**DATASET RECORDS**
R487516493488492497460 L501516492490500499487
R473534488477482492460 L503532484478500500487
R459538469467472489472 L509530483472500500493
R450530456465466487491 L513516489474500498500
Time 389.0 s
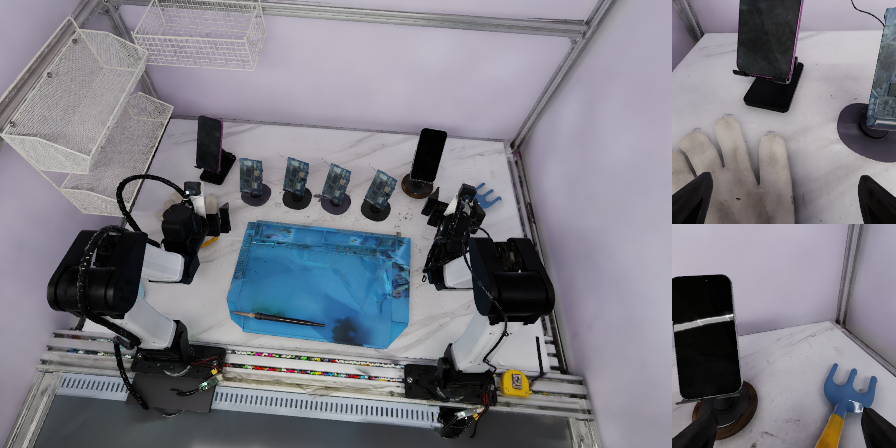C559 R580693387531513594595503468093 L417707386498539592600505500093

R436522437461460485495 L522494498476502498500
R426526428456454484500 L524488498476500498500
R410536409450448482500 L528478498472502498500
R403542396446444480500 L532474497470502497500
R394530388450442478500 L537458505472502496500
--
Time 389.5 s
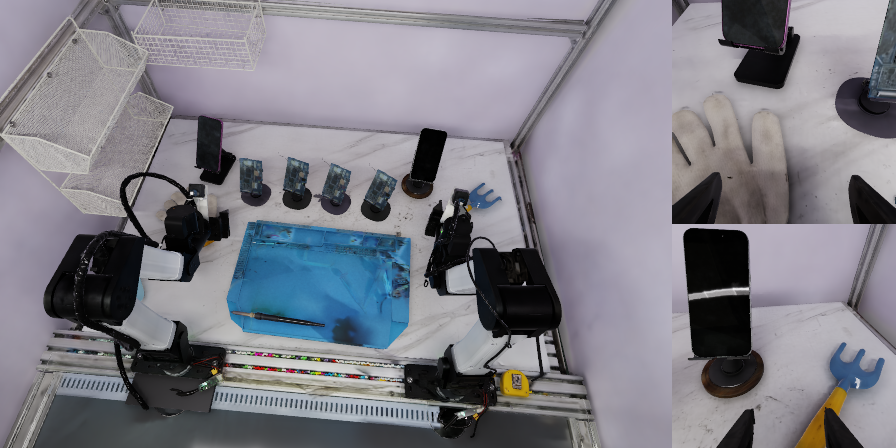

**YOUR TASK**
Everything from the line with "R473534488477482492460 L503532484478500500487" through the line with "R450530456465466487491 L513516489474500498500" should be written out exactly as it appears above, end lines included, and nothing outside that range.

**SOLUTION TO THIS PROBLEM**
R473534488477482492460 L503532484478500500487
R459538469467472489472 L509530483472500500493
R450530456465466487491 L513516489474500498500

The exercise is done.